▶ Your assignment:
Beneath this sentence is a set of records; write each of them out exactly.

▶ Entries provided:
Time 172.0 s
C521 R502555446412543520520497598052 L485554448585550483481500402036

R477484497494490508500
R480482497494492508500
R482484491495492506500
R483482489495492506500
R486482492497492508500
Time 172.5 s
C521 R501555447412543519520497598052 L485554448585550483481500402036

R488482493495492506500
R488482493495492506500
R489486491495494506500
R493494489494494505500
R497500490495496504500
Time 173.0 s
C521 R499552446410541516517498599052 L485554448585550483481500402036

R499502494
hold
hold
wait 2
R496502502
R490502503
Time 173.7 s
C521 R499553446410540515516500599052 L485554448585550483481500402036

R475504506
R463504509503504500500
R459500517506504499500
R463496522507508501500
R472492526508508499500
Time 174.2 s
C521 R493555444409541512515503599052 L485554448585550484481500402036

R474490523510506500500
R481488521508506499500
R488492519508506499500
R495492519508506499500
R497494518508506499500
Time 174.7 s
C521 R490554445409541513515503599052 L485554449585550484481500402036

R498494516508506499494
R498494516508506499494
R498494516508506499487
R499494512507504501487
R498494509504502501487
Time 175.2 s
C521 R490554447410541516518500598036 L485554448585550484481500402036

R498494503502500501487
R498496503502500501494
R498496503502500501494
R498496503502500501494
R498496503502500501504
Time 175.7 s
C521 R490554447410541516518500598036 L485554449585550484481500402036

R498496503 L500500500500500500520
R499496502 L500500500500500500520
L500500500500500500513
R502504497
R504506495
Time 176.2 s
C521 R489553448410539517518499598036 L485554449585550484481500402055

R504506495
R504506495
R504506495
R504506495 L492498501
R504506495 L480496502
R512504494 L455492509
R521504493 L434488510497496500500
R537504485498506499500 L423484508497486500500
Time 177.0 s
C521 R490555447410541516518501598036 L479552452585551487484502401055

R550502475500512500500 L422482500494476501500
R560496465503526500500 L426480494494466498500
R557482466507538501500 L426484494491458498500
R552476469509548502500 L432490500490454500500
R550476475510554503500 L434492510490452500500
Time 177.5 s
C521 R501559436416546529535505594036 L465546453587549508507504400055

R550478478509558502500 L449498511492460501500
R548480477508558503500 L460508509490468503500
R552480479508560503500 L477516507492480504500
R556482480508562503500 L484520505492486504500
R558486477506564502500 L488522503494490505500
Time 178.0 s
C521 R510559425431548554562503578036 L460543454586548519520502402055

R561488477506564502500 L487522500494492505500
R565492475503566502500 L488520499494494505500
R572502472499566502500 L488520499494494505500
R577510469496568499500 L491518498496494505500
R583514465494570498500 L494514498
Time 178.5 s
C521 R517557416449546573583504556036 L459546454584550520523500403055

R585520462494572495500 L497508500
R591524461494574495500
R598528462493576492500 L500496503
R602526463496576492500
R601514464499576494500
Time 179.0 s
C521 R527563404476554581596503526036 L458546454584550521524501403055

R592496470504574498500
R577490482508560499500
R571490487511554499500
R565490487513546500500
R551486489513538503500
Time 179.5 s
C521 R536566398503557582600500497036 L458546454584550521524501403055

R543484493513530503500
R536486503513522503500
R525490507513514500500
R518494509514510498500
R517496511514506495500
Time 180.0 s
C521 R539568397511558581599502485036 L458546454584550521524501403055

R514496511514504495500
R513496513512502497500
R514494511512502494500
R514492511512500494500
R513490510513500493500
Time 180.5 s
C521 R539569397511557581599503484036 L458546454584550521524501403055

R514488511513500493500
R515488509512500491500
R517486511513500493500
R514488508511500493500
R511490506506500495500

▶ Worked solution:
Time 172.0 s
C521 R502555446412543520520497598052 L485554448585550483481500402036

R477484497494490508500
R480482497494492508500
R482484491495492506500
R483482489495492506500
R486482492497492508500
Time 172.5 s
C521 R501555447412543519520497598052 L485554448585550483481500402036

R488482493495492506500
R488482493495492506500
R489486491495494506500
R493494489494494505500
R497500490495496504500
Time 173.0 s
C521 R499552446410541516517498599052 L485554448585550483481500402036

R499502494
hold
hold
wait 2
R496502502
R490502503
Time 173.7 s
C521 R499553446410540515516500599052 L485554448585550483481500402036

R475504506
R463504509503504500500
R459500517506504499500
R463496522507508501500
R472492526508508499500
Time 174.2 s
C521 R493555444409541512515503599052 L485554448585550484481500402036

R474490523510506500500
R481488521508506499500
R488492519508506499500
R495492519508506499500
R497494518508506499500
Time 174.7 s
C521 R490554445409541513515503599052 L485554449585550484481500402036

R498494516508506499494
R498494516508506499494
R498494516508506499487
R499494512507504501487
R498494509504502501487
Time 175.2 s
C521 R490554447410541516518500598036 L485554448585550484481500402036

R498494503502500501487
R498496503502500501494
R498496503502500501494
R498496503502500501494
R498496503502500501504
Time 175.7 s
C521 R490554447410541516518500598036 L485554449585550484481500402036

R498496503 L500500500500500500520
R499496502 L500500500500500500520
L500500500500500500513
R502504497
R504506495
Time 176.2 s
C521 R489553448410539517518499598036 L485554449585550484481500402055

R504506495
R504506495
R504506495
R504506495 L492498501
R504506495 L480496502
R512504494 L455492509
R521504493 L434488510497496500500
R537504485498506499500 L423484508497486500500
Time 177.0 s
C521 R490555447410541516518501598036 L479552452585551487484502401055

R550502475500512500500 L422482500494476501500
R560496465503526500500 L426480494494466498500
R557482466507538501500 L426484494491458498500
R552476469509548502500 L432490500490454500500
R550476475510554503500 L434492510490452500500
Time 177.5 s
C521 R501559436416546529535505594036 L465546453587549508507504400055

R550478478509558502500 L449498511492460501500
R548480477508558503500 L460508509490468503500
R552480479508560503500 L477516507492480504500
R556482480508562503500 L484520505492486504500
R558486477506564502500 L488522503494490505500
Time 178.0 s
C521 R510559425431548554562503578036 L460543454586548519520502402055

R561488477506564502500 L487522500494492505500
R565492475503566502500 L488520499494494505500
R572502472499566502500 L488520499494494505500
R577510469496568499500 L491518498496494505500
R583514465494570498500 L494514498
Time 178.5 s
C521 R517557416449546573583504556036 L459546454584550520523500403055

R585520462494572495500 L497508500
R591524461494574495500
R598528462493576492500 L500496503
R602526463496576492500
R601514464499576494500
Time 179.0 s
C521 R527563404476554581596503526036 L458546454584550521524501403055

R592496470504574498500
R577490482508560499500
R571490487511554499500
R565490487513546500500
R551486489513538503500
Time 179.5 s
C521 R536566398503557582600500497036 L458546454584550521524501403055

R543484493513530503500
R536486503513522503500
R525490507513514500500
R518494509514510498500
R517496511514506495500
Time 180.0 s
C521 R539568397511558581599502485036 L458546454584550521524501403055

R514496511514504495500
R513496513512502497500
R514494511512502494500
R514492511512500494500
R513490510513500493500
Time 180.5 s
C521 R539569397511557581599503484036 L458546454584550521524501403055

R514488511513500493500
R515488509512500491500
R517486511513500493500
R514488508511500493500
R511490506506500495500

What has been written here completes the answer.